Whatever you do for exercise, ask yourself right now ‘at this present moment, is it serving me’? I get it, the gym is community, it’s so much more than just movement. But putting yourself through intense exercise day after day and telling yourself it’s worth it because of what it does for your social life isn’t the right way to go. What is your body telling you? Is it sore? Is it tired? Does it need a break, a bit of TLC? Maybe cut back on how many times you go per week. Maybe drop those weights or intensity for a couple of days and see how you feel. Or maybe just stay in bed instead. Your body will tell you what’s best, you just have to listen to it.

Diet

I’m not going to preach on what you should or shouldn’t eat. If your not eating great, you know it and you know what you should be eating instead. Don’t deny yourself or restrict yourself, just maybe eat some more veg or pass on the pizza. Get your tummy happy for the holidays. If you do eat well then great but make sure you’re not going too far. Does your body need a little more? Does what you eat make you happy?
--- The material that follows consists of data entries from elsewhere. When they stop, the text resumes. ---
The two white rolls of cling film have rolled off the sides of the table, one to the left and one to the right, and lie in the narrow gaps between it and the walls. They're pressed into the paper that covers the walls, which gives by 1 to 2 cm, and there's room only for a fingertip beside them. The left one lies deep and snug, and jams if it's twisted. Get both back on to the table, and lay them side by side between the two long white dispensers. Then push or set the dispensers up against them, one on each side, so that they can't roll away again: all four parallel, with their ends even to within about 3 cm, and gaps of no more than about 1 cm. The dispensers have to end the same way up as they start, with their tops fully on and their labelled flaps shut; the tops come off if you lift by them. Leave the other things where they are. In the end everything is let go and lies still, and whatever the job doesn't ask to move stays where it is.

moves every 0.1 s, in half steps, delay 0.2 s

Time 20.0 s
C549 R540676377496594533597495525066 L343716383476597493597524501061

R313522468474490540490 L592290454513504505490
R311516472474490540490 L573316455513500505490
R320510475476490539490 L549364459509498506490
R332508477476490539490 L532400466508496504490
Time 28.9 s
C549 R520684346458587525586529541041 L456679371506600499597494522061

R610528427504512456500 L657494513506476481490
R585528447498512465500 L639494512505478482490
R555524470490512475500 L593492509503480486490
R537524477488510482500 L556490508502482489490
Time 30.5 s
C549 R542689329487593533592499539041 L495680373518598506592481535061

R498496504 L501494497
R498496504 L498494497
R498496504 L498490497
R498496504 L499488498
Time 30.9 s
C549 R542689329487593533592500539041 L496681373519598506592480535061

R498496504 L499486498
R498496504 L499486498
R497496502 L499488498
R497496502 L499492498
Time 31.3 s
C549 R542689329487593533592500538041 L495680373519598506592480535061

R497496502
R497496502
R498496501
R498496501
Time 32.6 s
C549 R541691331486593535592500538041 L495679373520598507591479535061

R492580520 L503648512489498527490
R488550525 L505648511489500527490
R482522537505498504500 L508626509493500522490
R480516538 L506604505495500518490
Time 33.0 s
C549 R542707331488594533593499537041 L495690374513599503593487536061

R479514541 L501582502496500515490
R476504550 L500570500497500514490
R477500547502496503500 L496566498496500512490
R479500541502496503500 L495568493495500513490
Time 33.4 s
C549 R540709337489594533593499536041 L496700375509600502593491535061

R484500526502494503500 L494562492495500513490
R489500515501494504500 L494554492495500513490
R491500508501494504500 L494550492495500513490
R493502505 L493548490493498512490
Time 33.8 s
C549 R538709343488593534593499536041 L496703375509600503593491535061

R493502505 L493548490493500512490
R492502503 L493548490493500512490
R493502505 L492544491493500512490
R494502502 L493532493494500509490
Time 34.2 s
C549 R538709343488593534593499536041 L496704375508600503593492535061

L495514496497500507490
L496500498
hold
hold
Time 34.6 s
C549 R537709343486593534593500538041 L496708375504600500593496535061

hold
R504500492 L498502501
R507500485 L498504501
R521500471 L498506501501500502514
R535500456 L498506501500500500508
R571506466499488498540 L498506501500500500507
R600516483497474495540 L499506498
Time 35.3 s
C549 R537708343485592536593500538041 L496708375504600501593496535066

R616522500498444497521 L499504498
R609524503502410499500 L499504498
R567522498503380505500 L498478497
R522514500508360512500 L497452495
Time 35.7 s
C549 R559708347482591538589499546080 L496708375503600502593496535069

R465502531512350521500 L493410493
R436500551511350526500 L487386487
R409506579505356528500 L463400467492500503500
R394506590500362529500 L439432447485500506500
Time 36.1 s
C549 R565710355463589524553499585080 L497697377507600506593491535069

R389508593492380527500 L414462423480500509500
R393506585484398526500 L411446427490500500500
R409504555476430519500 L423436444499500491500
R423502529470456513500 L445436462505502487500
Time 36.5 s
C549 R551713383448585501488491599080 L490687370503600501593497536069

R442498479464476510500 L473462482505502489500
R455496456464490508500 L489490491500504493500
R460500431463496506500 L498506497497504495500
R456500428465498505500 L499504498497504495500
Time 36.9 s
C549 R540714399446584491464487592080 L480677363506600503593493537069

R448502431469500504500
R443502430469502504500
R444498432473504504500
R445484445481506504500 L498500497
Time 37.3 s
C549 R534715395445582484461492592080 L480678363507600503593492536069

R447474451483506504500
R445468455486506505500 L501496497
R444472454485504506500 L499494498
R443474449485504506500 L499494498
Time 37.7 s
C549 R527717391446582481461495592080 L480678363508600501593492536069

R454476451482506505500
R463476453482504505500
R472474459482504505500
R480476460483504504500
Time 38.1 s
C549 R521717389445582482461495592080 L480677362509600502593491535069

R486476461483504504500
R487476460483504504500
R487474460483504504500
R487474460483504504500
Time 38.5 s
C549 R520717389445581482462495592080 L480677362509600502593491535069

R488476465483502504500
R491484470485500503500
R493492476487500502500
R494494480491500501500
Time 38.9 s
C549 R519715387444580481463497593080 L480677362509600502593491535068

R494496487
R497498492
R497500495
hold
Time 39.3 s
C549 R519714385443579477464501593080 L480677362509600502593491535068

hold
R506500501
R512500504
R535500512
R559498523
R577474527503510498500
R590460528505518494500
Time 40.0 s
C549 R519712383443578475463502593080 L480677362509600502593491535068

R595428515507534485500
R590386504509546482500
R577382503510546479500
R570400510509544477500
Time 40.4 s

And if like me you are pretty happy food wise but want to just take a break from alcohol for a little while then that’s always a good choice. I think a lot of folks would benefit from a boozy time out, just to reset our bodies and give it a little break from having to work hard to process the alcohol.

Routine

Why not throw a spanner in the works? I get really tired from doing the same old same old stuff day in and day out. Although I thrive from routine, I also know, if I’m not careful, it can drag me down into a rabbit hole and it’s hard to get out. Do something different. Go for a walk after dinner. Switch up one of your go to meals. Attend a class or go to the cinema on a weeknight. Break your self imposed rules. Take a time out from the grind.

Surroundings

Last but not least, take a time out from your surroundings. Maybe you are a Mum and you just need that night off from the family to spend with friends. You and your husband could book a last minute cheap deal for a stay at a hotel in your city. Or maybe you need some alone time. Work from home instead of the office. Even walking home a different way or trying out a new coffee shop can make a big difference. I like going somewhere new at the weekend. Just switch up what you see.

Don’t let yourself burn out. Take a time out instead.

How are you feeling right now?

Where would a time out be beneficial to you?

Are you patiently waiting for the holidays or longing badly for them?5 top tips on a tuesday - chase the red grape

6 thoughts on “Why taking a time out might just be exactly what you need #5TTT

  1. Lynn says:

    I’m taking a time out today. Going shopping for one or two things. But not a great list. No must get this must get that. I like days like these “ my time”.

  2. Cora says:

    As always, such a good post.

    “What advice would I give someone else who was generally feeling a bit run down?”—– sigh. This. How come this is so hard to turn around for our own sake?

    I think changing up my routine is a really big one for me. Even going to a new coffeeshop or finding a new park can really ignite some new energy in me. I also tend to isolate myself, so getting out of my comfort zone and being social with others makes me feel refreshed.
    Cora recently posted…Week In Review: Settling In and Settling DownMy Profile

    • Jen says:

      Yes yes yes Cora, gosh I find it so easy to isolate myself too. With working from home it’s made even easier too – not good! Being social, changing up my surroundings or just doing something different (as small as it may look) can make such an impact. I think the reason we find it so easy to give this advice but not to take it is because it’s hard work and often leaves us uncomfortable. But the end result, when we push our boundaries, is often so wonderful.

    • Jen says:

      Oh I can only imagine how exciting Christmas would be with a child, especially now that Ave is more aware.
      And I think you need to up your hiding game with Christmas presents… it’s only going to get worse as she ages and tries to find things! Ha!